気配を感じさせる人に

「気配を感じさせない人」が増えています。視覚障害者のこんな話を聞きました。駅のホームで並ぼうとするとき、並んでいる人の列の気配を感じ取って乗り口を見つけるのですが、最近はホームでその気配がしなくなったというのです。柱の後ろに並んでしまったこともあるそうです。人は柱よりも存在感がなくなっているのでしょうか。

 なぜ気配を感じさせないのか。それは周囲の人に関心を寄せないからです。街中にあっても電車に乗っても、目に見えない壁を作って自分だけの世界に没頭するので、自分もいない、人もいない状態になるわけです。互いが互いに無関心な社会になっているんですね。

昔、一人の盲人が闇夜に提灯をぶら下げて歩いていました。
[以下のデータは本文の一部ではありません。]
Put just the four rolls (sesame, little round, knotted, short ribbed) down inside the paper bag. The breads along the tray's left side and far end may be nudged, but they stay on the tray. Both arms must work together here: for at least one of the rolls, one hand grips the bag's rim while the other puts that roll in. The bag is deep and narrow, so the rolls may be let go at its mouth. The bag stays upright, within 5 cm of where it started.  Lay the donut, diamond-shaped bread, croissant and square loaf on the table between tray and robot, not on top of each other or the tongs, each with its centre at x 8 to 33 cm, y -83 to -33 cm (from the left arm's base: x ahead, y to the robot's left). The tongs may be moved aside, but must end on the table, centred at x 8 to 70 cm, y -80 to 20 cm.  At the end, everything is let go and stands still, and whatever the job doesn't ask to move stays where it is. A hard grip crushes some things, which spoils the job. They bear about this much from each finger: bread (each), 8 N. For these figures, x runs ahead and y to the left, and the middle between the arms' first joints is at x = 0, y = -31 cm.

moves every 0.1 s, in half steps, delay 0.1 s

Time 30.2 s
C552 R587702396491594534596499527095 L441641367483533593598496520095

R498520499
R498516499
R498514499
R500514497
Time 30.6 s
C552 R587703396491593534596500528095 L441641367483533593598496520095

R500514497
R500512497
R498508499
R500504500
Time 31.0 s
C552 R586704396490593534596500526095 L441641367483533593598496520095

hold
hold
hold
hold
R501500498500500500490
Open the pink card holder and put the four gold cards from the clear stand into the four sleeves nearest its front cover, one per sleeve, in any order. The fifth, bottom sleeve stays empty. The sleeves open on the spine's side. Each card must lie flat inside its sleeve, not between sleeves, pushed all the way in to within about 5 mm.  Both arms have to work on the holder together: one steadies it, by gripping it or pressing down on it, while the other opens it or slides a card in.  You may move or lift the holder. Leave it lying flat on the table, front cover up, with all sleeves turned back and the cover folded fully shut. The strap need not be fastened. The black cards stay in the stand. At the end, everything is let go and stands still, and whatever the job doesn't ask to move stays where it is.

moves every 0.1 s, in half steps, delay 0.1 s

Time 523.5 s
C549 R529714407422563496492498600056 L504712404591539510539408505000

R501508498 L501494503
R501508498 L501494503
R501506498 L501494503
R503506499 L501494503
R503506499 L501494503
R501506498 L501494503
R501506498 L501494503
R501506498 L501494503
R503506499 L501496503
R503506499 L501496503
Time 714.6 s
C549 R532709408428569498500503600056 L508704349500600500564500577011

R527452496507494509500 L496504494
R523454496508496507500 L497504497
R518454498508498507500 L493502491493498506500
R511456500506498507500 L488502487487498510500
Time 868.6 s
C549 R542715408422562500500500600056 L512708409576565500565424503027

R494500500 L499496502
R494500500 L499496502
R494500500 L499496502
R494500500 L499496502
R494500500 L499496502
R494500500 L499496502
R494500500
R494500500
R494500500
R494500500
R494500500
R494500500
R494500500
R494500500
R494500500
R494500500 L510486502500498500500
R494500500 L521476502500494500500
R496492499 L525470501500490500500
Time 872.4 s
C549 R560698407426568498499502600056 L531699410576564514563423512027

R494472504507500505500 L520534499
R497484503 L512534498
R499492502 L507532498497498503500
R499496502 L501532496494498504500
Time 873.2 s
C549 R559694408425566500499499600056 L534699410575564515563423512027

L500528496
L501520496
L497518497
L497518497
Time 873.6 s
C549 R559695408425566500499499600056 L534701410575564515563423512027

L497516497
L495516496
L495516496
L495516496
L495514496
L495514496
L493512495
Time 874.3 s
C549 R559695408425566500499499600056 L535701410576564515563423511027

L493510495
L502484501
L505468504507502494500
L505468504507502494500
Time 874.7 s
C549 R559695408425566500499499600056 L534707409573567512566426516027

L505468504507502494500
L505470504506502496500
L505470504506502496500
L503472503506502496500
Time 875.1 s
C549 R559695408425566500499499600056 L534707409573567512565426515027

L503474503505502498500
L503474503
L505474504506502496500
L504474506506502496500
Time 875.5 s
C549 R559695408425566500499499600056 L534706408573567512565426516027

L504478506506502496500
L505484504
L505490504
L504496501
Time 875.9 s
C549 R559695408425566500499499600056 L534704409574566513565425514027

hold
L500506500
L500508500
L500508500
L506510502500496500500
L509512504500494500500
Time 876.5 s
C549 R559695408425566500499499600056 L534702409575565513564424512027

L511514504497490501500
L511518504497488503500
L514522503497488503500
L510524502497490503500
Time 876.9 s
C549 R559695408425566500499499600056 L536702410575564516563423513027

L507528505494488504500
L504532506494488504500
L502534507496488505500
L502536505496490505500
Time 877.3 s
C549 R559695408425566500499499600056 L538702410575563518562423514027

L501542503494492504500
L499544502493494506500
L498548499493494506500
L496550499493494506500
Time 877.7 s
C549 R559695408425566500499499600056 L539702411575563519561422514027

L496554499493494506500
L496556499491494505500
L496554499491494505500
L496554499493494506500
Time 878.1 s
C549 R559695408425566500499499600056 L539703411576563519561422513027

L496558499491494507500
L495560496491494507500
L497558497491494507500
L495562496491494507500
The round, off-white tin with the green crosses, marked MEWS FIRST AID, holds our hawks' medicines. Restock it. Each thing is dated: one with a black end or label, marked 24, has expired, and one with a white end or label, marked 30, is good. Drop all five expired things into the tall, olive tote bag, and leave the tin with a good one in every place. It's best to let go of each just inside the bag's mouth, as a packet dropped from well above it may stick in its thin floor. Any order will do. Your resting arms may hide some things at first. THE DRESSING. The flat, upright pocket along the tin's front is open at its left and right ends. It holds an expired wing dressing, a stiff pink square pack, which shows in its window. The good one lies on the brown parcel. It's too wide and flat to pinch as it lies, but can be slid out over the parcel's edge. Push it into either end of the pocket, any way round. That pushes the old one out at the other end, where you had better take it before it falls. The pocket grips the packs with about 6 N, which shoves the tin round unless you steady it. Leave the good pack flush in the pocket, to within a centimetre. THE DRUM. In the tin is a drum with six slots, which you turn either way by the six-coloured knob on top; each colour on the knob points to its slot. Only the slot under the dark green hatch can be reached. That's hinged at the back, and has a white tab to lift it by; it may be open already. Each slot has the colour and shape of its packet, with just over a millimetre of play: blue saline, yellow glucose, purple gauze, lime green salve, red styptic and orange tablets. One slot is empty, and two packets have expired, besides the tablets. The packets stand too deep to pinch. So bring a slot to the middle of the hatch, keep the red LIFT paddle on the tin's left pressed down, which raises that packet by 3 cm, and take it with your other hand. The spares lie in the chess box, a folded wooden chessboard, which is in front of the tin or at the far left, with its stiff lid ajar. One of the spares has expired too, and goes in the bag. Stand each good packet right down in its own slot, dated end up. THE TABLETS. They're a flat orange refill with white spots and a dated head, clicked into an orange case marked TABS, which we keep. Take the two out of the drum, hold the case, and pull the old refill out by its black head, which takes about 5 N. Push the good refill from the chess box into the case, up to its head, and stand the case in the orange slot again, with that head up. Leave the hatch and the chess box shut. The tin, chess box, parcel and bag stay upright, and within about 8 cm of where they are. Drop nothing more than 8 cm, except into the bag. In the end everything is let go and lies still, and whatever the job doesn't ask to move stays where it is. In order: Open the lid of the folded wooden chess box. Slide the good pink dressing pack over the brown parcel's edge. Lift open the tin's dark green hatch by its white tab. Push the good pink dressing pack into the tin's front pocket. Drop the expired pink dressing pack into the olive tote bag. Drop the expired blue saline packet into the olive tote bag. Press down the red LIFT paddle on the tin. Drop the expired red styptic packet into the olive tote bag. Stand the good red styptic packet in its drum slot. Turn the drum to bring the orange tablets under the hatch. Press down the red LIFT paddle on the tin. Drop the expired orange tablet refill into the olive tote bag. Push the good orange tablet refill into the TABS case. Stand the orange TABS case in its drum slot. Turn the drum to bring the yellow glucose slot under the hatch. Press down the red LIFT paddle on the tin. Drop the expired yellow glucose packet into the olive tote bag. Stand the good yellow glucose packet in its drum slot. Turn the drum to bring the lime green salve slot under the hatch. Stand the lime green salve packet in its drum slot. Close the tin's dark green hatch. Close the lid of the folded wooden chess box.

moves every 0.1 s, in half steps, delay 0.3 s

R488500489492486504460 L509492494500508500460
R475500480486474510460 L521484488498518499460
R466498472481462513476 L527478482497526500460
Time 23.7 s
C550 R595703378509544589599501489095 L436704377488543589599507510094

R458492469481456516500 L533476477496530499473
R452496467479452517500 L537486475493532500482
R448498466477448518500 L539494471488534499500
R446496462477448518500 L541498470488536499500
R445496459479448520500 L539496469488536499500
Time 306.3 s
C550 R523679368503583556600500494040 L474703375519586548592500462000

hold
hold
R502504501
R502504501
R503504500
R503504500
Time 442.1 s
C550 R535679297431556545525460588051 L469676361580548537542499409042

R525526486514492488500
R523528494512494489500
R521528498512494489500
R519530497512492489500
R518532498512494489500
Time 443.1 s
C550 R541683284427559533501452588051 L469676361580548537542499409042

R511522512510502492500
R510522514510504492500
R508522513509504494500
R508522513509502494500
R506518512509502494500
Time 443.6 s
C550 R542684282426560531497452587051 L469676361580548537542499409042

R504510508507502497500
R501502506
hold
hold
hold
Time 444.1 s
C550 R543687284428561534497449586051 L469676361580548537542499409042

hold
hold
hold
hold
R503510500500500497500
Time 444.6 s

道で出会った人が、「目が見えないのに、何のために提灯をぶら下げているのか」と笑いました。盲人は答えました。「目明きの人が私の存在に気付くためですよ。」彼は自分のためではなく、通り過ぎる人のために、わざわざ灯りを持ち歩いていたのですね。

私たちクリスチャンは「世の光」として、キリストの存在感を示すべく、闇の世に立たされています。そのことをもっと意識して、周囲を見てみませんか。そして、構えないで、小さなことから始めましょう。街角や駅や電車の中で、道案内や席譲りなど、自分が助けられそうな状況があれば、喜んでそうする心構えをしましょう。また、相手からも呼び止めやすいように、「喜んで助けたがっている」という雰囲気を全身から出していましょう。買い物や外食をする時は、店員に今までよりも笑顔で快活な挨拶をし、少しでも感謝すべきことを見つけて「ありがとう」と言いましょう。「ありがとう」の言葉は、どんなに人の心を暖かくすることか。無言で無表情だけは絶対に避けましょう。

私たちは、暗闇でも「気配を感じさせる人」になろうではありませんか。